The Turner Endangered Species Fund (TESF) is a private grantmaking foundation focused on protecting endangered and vulnerable species on private land owned by CNN founder Ted Turner. The group has also become vocal in supporting left-leaning environmental policies such as the Green New Deal, a far-left program to fundamentally reorient the American economic and social order. 
TESF was established by the billionaire cable television entrepreneur, Ted Turner, in 1997. With over 2 million acres of land, Turner is America’s second largest individual land owner.  TESF was co-founded by Mike Phillips, a biologist who later became a Democratic member of the Montana state legislature representing Bozeman and founded the Montana Legislative Climate Change Caucus. 
TESF focuses on using Turner’s private lands to protect species identified under federal and state endangered species laws. In support of these efforts TESF has received $185,000 in federal grants from the U.S. Fish and Wildlife Service. 
Turner met conservation biologist Mike Phillips in the 1990s while Phillips was employed at Yellowstone National Park. The two began discussing the use of Turner’s private wealth and private land to conserve species, and Turner asked Phillips to draft a plan. In his initial proposal, Phillips called the concept the Noah Project. He later recounted that “the notion was that private ranches could be viewed as arks of security for imperiled species.” 
In June of 1997, Turner and Phillips ultimately established two legal entities in pursuit of their vision, the Turner Endangered Species Fund (TESF) and Turner Biodiversity Divisions (TBD). TESF is focused on species officially classified as endangered or vulnerable, opening it up to federal and state funding, whereas TBD works with the full breadth of species found on Turner’s 2 million acres of private lands. 
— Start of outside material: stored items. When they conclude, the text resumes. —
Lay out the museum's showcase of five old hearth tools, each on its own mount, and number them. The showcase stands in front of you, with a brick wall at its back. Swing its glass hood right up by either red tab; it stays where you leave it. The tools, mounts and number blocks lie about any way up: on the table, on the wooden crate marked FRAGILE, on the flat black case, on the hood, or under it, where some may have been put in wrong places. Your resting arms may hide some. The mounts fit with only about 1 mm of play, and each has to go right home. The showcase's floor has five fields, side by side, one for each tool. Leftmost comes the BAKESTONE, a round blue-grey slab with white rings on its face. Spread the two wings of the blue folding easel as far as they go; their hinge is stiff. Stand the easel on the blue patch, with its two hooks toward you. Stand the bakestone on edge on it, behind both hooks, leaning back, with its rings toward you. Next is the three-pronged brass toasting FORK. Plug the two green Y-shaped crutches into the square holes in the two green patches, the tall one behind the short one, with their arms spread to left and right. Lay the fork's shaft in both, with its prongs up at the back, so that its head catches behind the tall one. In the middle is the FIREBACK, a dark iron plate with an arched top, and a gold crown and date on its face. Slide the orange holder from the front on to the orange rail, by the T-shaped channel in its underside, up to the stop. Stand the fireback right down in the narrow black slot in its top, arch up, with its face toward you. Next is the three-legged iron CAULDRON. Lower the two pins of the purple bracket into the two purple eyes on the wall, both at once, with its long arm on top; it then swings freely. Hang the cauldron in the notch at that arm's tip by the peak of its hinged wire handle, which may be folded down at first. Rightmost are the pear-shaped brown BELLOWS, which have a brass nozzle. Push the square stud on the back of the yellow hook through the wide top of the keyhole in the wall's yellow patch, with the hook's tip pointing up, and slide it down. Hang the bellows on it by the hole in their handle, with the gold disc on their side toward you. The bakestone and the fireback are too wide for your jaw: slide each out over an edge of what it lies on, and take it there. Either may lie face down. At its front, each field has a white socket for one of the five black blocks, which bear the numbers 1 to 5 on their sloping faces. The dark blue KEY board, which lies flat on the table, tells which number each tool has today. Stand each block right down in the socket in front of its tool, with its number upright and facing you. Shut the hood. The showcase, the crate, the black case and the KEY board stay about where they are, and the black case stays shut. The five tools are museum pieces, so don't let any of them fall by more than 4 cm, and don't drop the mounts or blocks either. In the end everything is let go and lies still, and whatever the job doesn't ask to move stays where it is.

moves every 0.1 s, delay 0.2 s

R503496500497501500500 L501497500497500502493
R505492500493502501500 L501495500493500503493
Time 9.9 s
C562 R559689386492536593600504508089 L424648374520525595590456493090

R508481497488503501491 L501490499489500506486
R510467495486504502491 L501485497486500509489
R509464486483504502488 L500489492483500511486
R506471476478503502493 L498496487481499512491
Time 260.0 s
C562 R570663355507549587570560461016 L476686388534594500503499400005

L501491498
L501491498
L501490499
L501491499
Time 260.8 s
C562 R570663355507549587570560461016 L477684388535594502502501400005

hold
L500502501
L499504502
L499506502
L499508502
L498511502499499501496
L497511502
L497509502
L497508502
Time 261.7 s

Turner, worth approximately $2.2 billion, earned his wealth from founding such cable networks as CNN, TNT, and TBS. He further owned the Atlanta Braves professional baseball team and numerous smaller business interests.  Later in his life, Turner became an environmentalist activist.  He has donated heavily to political causes that support his environmentalist agenda, including $17 million to the League of Conservation Voters.  He was also an outspoken opponent of the Keystone XL pipeline.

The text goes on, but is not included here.